Daily Report 17.09.2019
Objavljeno: 17. 09. 2019

SERBIA:

KMBN: Privatization of Komercijana attracted three banks and one fund

According to the latest statement of Serbian Finance Minister, there were three banks that delivered non-mandatory bids for privatization of Komercijana Banka, as well as one investment fund. Among these is an unnamed domestic bank. Unofficially, local press speculated that interested sides are NLB, Raifffesien and Direktna banka, while Ripplewood Advisors is seen as a potentially interested fund.
Source: Ekapija, Iliirka

120 mln euros of budget funds for Morava Corridor

Serbian PM Ana Brnabic on Monday announced an additional 120 mln euros of budget funds would be set aside for the Morava Corridor thanks to increased budget revenues, which she said were 60 bln dinars higher than planned.
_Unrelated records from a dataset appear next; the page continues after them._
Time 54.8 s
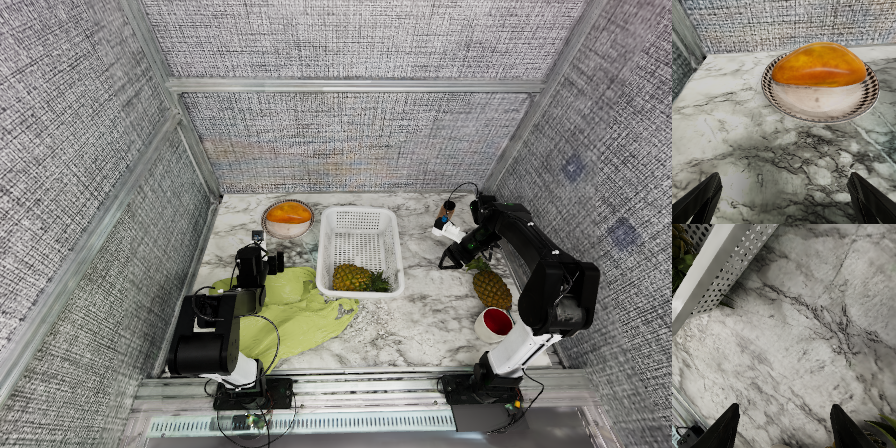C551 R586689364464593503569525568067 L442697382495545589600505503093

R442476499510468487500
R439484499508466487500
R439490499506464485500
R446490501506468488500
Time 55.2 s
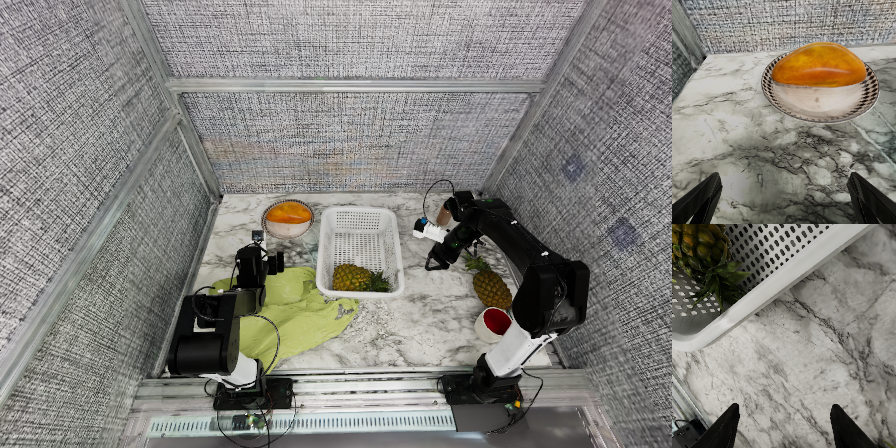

At a press conference about Serbia's first positive budget review, she explained that some of the surplus budget revenues - 16.8 bln dinars - would go to infrastructure projects: the Morava Corridor and the Milos the Great motorway. The public debt is continuing to decline and it is currently at around 52 pct of GDP, she said.
Source: Tanjug

As early as of December, the average salary will amount to 500 euros"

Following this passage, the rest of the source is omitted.